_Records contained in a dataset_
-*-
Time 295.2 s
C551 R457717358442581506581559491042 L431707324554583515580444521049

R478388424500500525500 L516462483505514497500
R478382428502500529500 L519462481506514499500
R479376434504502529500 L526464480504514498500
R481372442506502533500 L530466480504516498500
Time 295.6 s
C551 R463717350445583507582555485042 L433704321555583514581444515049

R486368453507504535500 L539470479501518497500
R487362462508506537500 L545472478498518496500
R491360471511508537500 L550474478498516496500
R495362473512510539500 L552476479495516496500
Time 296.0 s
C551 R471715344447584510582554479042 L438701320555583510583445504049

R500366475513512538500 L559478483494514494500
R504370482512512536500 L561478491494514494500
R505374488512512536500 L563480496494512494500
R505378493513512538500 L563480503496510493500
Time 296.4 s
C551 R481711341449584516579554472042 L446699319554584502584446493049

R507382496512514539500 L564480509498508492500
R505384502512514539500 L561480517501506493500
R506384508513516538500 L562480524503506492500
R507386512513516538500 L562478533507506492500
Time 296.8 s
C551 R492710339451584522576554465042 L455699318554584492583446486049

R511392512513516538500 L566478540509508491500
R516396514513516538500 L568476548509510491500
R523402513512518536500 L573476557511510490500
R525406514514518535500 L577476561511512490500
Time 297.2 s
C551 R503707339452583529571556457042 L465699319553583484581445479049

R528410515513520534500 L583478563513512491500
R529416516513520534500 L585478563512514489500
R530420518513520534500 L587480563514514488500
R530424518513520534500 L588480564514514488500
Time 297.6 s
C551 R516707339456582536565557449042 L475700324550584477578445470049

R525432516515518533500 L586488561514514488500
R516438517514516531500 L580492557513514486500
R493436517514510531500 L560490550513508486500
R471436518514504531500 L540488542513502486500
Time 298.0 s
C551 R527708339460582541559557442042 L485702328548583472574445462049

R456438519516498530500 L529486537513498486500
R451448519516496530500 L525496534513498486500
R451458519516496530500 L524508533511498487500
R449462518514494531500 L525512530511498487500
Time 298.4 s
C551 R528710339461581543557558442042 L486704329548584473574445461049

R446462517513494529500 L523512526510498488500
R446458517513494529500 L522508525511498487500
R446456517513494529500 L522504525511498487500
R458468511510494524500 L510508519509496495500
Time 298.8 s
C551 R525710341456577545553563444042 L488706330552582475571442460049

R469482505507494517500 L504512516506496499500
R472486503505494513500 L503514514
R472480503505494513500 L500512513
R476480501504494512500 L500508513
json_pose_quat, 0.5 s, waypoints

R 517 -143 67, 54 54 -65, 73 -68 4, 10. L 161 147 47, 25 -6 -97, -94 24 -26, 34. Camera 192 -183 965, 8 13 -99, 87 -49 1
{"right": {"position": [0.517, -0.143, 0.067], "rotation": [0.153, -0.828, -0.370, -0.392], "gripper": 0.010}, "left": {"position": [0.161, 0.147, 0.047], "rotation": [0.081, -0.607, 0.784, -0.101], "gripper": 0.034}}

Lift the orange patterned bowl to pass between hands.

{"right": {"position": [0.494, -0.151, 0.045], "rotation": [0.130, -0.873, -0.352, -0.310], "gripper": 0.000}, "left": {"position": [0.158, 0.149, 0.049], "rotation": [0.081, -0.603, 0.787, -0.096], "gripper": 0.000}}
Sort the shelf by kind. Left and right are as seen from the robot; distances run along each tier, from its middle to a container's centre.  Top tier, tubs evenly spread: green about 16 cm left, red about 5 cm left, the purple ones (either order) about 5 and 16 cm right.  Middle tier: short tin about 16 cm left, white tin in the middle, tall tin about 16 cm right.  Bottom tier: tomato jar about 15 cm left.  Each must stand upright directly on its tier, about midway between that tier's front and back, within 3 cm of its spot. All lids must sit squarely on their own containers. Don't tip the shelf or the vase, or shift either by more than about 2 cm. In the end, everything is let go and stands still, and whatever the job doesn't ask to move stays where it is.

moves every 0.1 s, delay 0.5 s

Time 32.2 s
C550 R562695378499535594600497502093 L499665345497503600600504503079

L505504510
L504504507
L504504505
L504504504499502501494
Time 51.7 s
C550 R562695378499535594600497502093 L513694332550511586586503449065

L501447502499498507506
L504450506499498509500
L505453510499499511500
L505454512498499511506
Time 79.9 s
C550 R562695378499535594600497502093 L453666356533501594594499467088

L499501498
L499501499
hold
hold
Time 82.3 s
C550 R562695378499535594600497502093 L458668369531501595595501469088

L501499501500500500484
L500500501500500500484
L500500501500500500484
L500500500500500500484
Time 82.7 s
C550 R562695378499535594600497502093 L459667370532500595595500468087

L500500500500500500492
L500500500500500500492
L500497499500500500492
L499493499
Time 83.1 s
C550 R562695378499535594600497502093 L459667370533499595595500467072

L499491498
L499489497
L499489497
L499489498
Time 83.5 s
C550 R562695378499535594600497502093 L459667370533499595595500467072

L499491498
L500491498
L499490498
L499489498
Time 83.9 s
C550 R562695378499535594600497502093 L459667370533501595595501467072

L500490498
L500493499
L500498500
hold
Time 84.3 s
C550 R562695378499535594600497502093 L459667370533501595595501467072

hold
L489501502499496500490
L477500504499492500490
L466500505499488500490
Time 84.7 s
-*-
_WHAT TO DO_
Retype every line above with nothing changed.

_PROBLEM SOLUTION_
Time 295.2 s
C551 R457717358442581506581559491042 L431707324554583515580444521049

R478388424500500525500 L516462483505514497500
R478382428502500529500 L519462481506514499500
R479376434504502529500 L526464480504514498500
R481372442506502533500 L530466480504516498500
Time 295.6 s
C551 R463717350445583507582555485042 L433704321555583514581444515049

R486368453507504535500 L539470479501518497500
R487362462508506537500 L545472478498518496500
R491360471511508537500 L550474478498516496500
R495362473512510539500 L552476479495516496500
Time 296.0 s
C551 R471715344447584510582554479042 L438701320555583510583445504049

R500366475513512538500 L559478483494514494500
R504370482512512536500 L561478491494514494500
R505374488512512536500 L563480496494512494500
R505378493513512538500 L563480503496510493500
Time 296.4 s
C551 R481711341449584516579554472042 L446699319554584502584446493049

R507382496512514539500 L564480509498508492500
R505384502512514539500 L561480517501506493500
R506384508513516538500 L562480524503506492500
R507386512513516538500 L562478533507506492500
Time 296.8 s
C551 R492710339451584522576554465042 L455699318554584492583446486049

R511392512513516538500 L566478540509508491500
R516396514513516538500 L568476548509510491500
R523402513512518536500 L573476557511510490500
R525406514514518535500 L577476561511512490500
Time 297.2 s
C551 R503707339452583529571556457042 L465699319553583484581445479049

R528410515513520534500 L583478563513512491500
R529416516513520534500 L585478563512514489500
R530420518513520534500 L587480563514514488500
R530424518513520534500 L588480564514514488500
Time 297.6 s
C551 R516707339456582536565557449042 L475700324550584477578445470049

R525432516515518533500 L586488561514514488500
R516438517514516531500 L580492557513514486500
R493436517514510531500 L560490550513508486500
R471436518514504531500 L540488542513502486500
Time 298.0 s
C551 R527708339460582541559557442042 L485702328548583472574445462049

R456438519516498530500 L529486537513498486500
R451448519516496530500 L525496534513498486500
R451458519516496530500 L524508533511498487500
R449462518514494531500 L525512530511498487500
Time 298.4 s
C551 R528710339461581543557558442042 L486704329548584473574445461049

R446462517513494529500 L523512526510498488500
R446458517513494529500 L522508525511498487500
R446456517513494529500 L522504525511498487500
R458468511510494524500 L510508519509496495500
Time 298.8 s
C551 R525710341456577545553563444042 L488706330552582475571442460049

R469482505507494517500 L504512516506496499500
R472486503505494513500 L503514514
R472480503505494513500 L500512513
R476480501504494512500 L500508513
json_pose_quat, 0.5 s, waypoints

R 517 -143 67, 54 54 -65, 73 -68 4, 10. L 161 147 47, 25 -6 -97, -94 24 -26, 34. Camera 192 -183 965, 8 13 -99, 87 -49 1
{"right": {"position": [0.517, -0.143, 0.067], "rotation": [0.153, -0.828, -0.370, -0.392], "gripper": 0.010}, "left": {"position": [0.161, 0.147, 0.047], "rotation": [0.081, -0.607, 0.784, -0.101], "gripper": 0.034}}

Lift the orange patterned bowl to pass between hands.

{"right": {"position": [0.494, -0.151, 0.045], "rotation": [0.130, -0.873, -0.352, -0.310], "gripper": 0.000}, "left": {"position": [0.158, 0.149, 0.049], "rotation": [0.081, -0.603, 0.787, -0.096], "gripper": 0.000}}
Sort the shelf by kind. Left and right are as seen from the robot; distances run along each tier, from its middle to a container's centre.  Top tier, tubs evenly spread: green about 16 cm left, red about 5 cm left, the purple ones (either order) about 5 and 16 cm right.  Middle tier: short tin about 16 cm left, white tin in the middle, tall tin about 16 cm right.  Bottom tier: tomato jar about 15 cm left.  Each must stand upright directly on its tier, about midway between that tier's front and back, within 3 cm of its spot. All lids must sit squarely on their own containers. Don't tip the shelf or the vase, or shift either by more than about 2 cm. In the end, everything is let go and stands still, and whatever the job doesn't ask to move stays where it is.

moves every 0.1 s, delay 0.5 s

Time 32.2 s
C550 R562695378499535594600497502093 L499665345497503600600504503079

L505504510
L504504507
L504504505
L504504504499502501494
Time 51.7 s
C550 R562695378499535594600497502093 L513694332550511586586503449065

L501447502499498507506
L504450506499498509500
L505453510499499511500
L505454512498499511506
Time 79.9 s
C550 R562695378499535594600497502093 L453666356533501594594499467088

L499501498
L499501499
hold
hold
Time 82.3 s
C550 R562695378499535594600497502093 L458668369531501595595501469088

L501499501500500500484
L500500501500500500484
L500500501500500500484
L500500500500500500484
Time 82.7 s
C550 R562695378499535594600497502093 L459667370532500595595500468087

L500500500500500500492
L500500500500500500492
L500497499500500500492
L499493499
Time 83.1 s
C550 R562695378499535594600497502093 L459667370533499595595500467072

L499491498
L499489497
L499489497
L499489498
Time 83.5 s
C550 R562695378499535594600497502093 L459667370533499595595500467072

L499491498
L500491498
L499490498
L499489498
Time 83.9 s
C550 R562695378499535594600497502093 L459667370533501595595501467072

L500490498
L500493499
L500498500
hold
Time 84.3 s
C550 R562695378499535594600497502093 L459667370533501595595501467072

hold
L489501502499496500490
L477500504499492500490
L466500505499488500490
Time 84.7 s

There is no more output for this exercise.